Abstract

Abstract:

The vernacular architectural style of the haveli in India is defined by social historian Sarah Tillotson as a “distinguishable type of inward looking courtyard house” prevalent in precolonial North India. Havelis lost their ability to function as efficient domiciles with the decline of the Mughal empire, under which a hierarchical, patriarchal system of aristocratic patronage and indirect landownership once flourished, to be replaced by indigenous bureaucratic elites as well as subservient princely states suited to British imperialism. The ability of wealthy families to sustain extended communities overseen by the haveli’s amir (overlord) dissipated with the declining financial and social powers of the Mughal emperor, and India’s many regents and noblemen. Since the mid-twentieth century, havelis largely populate the nation’s landscape as heritage sites or decaying buildings parceled out among multiple owners.
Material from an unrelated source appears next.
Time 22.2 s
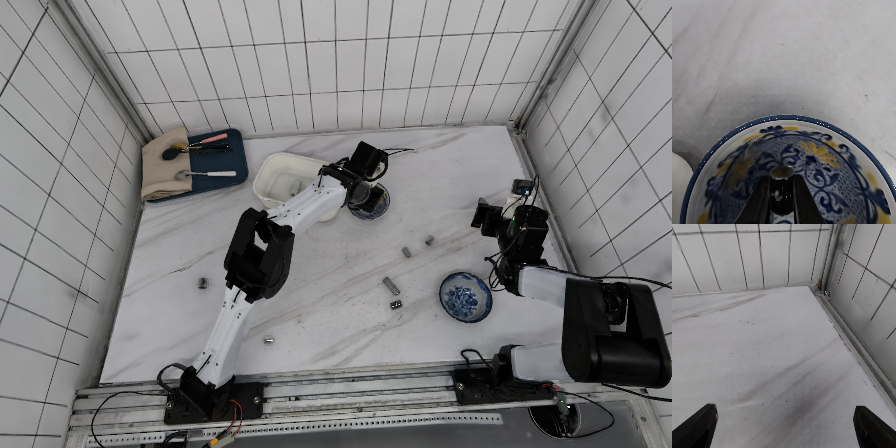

Studied by anthropologists and architectural historians as signs and ruins of another era, havelis and the lifestyle associated with them have nevertheless been kept alive for popular audiences by novels, television, and, most prominently, commercially successful Hindi films. Popular postindependence Hindi-Urdu films such as Madhumati (1958), Sahib bibi aur ghulam (1962), Bahu begum (1967), Lal patthar (1971), Kudrat (1981), Bees Saal baad (1988), and Purani haveli (1989), among others, have endowed havelis with an affective life that creatively processes and reflects on the structure’s material decline, by using architectural form as a trigger point for emotions about the changing role of class, religion, and gender in the biography of a modern nation. The films scramble history and erase India’s colonial period, which was historically central to the haveli’s decline as an architectural hub of cities. Faced with such a hermeneutic, a historian’s attention is drawn away from the logic of causality to the logic of signification, to understand what misalignments of time have meant in the popular imagination of an architectural form. This article recuperates the omitted middle of British colonialism to reveal how ruptures from a sense of continuous time produced this cinematic imagination of a place to write a critical historiography of affective space in cinema.